Дорогой беспокойство Тоби все нарастало: как Мейзи встретит его? Впрочем, почему, собственно, он должен испытывать неловкость? Вероятно, она уже позабыла прошлое, как позабыл и он — ну если не совсем позабыл, так почти: запахи Кембриджа и Парижа все еще жили в его памяти. Зеленая лампа, подарок Мейзи, еще стояла у него на столе. В Хэддисдон они приехали с некоторым опозданием — вся компания, по-видимому, уже была в сборе. Чета Ллэнгейнов (Мойра с неизменным стаканом водки в руке) и с ними Клэр, что его не на шутку встревожило. Питер Коксон. Эдуард, приветливый, но какой-то отчужденный. Молодая художница-шотландка, к которой недавно пришел успех. Струнный квартет. Художественный критик. Пианист, сделавший себе имя на Международном конкурсе в Советском Союзе. Несколько пожилых друзей Аманды, ничем не примечательных.
Встретила их Мейзи — такая спокойная, чинная девочка в брюках (до этого он никогда ее в них не видел) и легком свитерке. Она расцеловала миссис Робертс. Тут сверху в холл сбежала Аманда в вихре развевающихся шарфов и заключила миссис Робертс в объятия, хотя та явно предпочла бы от этого уклониться.
Все, кто был знаком с миссис Робертс, здоровались с нею очень сердечно (на приветствие Клэр она ответила весьма сдержанно). Молодая шотландка так и кинулась к ней.
— Ведь ваша история — это мифологема! — воскликнула она. — До чего я рада познакомиться с вами!

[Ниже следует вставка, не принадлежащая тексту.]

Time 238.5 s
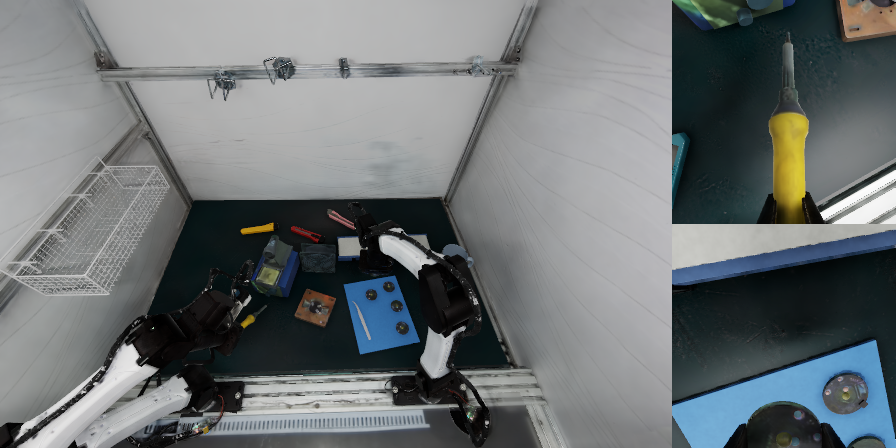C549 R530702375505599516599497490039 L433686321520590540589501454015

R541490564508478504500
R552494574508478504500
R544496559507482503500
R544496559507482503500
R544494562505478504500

— Мифо-чего? Это что же такое? — удивилась миссис Робертс.
— Ну, как бы сказать… Часть мифологического сюжета, или легенды, что ли. По правде говоря, мне не верилось, что вы и впрямь приедете.
— Всем я вас представлять не стану, — пророкотала Аманда, — постепенно вы с ними перезнакомитесь сами. А сейчас вам надо выпить — ах да, ведь вы не пьете, ну, что-нибудь безалкогольное. Томатный сок?
Но миссис Робертс попросила налить ей тоника — для нее, с точки зрения Тоби, это был выбор довольно изощренный.
Они сидели в большой гостиной, такой уютной от горящего камина. Клэр держалась с ним подчеркнуто холодно, и он понимал почему. Что ж, ее тактичностью можно только восхищаться.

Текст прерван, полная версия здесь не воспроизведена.